I'm at the bar with Ashley what should I do?
humiliate her
I envy your ability to put any word in front o the word beer and make drinking before 5 sound like a socially sanctioned event.
just once id like to meet someone on craigslist who isnt fat
If you're going to watch porn, can you atleast be considerate and watch it on my old laptop and not the new one?
I just finished washing your number off of my chest. I'm Bryan by the way.
Just scheduled a cocaine deal around my drug counsler appointment. Why yes, thank you, I do enjoy the irony that is my life.
Every single piece. I examined every single square inch of this peanut butter and jelly sandwich. and fell in love with every inch. that high.
Will you please bring me a line of coke at work without asking questions?

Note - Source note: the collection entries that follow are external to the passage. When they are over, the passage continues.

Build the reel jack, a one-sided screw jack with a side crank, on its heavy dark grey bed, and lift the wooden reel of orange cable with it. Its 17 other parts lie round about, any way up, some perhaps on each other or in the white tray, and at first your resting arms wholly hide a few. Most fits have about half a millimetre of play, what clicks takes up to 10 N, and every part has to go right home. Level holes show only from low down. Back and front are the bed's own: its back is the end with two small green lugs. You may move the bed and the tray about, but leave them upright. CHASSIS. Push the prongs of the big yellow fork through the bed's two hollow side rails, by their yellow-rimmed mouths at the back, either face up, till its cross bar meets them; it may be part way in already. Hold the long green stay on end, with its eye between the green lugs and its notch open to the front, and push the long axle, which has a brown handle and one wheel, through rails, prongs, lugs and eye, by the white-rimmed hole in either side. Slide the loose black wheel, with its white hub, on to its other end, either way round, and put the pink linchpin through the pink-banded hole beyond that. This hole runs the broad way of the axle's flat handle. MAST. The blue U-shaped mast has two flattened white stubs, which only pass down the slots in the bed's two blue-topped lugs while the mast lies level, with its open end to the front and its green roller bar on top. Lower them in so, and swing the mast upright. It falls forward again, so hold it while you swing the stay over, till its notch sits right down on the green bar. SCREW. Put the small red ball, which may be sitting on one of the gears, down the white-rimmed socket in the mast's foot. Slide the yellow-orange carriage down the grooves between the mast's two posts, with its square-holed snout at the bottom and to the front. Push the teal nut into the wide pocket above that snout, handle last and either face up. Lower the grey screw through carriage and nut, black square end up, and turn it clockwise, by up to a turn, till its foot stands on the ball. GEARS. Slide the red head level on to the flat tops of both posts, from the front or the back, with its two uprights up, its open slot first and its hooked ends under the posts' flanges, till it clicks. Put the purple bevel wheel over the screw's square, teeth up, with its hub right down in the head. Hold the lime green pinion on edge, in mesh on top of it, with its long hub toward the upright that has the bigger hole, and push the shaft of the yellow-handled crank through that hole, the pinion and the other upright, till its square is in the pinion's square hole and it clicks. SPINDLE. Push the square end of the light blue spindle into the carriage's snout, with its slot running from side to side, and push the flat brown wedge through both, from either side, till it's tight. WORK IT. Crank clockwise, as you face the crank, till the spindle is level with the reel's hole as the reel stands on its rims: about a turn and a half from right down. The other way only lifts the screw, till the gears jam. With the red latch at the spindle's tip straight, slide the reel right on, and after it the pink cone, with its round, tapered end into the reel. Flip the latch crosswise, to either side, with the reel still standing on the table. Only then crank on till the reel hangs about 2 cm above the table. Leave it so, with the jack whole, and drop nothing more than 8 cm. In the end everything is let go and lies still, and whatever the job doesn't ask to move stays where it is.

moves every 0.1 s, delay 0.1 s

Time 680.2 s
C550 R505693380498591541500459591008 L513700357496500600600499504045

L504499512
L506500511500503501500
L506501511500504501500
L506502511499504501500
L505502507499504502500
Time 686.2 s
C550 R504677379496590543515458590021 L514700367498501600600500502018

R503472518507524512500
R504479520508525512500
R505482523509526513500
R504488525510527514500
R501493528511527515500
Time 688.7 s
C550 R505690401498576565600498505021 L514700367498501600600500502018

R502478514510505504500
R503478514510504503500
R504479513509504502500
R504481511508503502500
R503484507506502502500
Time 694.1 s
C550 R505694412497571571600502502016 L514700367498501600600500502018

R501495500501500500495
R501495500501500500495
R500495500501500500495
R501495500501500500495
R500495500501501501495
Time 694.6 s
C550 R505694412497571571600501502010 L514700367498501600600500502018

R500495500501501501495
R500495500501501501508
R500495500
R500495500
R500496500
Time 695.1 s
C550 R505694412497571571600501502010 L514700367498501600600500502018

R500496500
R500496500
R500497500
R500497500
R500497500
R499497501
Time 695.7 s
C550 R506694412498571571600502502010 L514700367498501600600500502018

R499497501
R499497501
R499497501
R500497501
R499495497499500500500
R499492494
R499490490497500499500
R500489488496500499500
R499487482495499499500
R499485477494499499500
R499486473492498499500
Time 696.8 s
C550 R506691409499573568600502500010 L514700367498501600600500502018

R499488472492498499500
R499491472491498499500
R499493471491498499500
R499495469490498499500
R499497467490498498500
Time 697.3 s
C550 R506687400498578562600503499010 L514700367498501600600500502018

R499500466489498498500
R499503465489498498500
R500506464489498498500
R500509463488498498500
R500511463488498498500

I feel like everything I touch in this bar I'm gonna get hepatitis. my kinda joint
You haven't had the true md experience until you've had your crotch grabbed by a drunk stripper with a snaggle tooth in front of your coworkers.
Its completely acceptable to go naked under my graduation gown right?
Some ppl might frown upon it but theyre prudes
We're the worst. Two people without their shit together do not make a functional adult.
I can't believe you cupped pat's balls to prove your fake relationship
I just met a drunk old lady with a bedazzled life alert alarm around her neck. I love casinos
Fast is cars. Home is I now. Drunk yoda me is.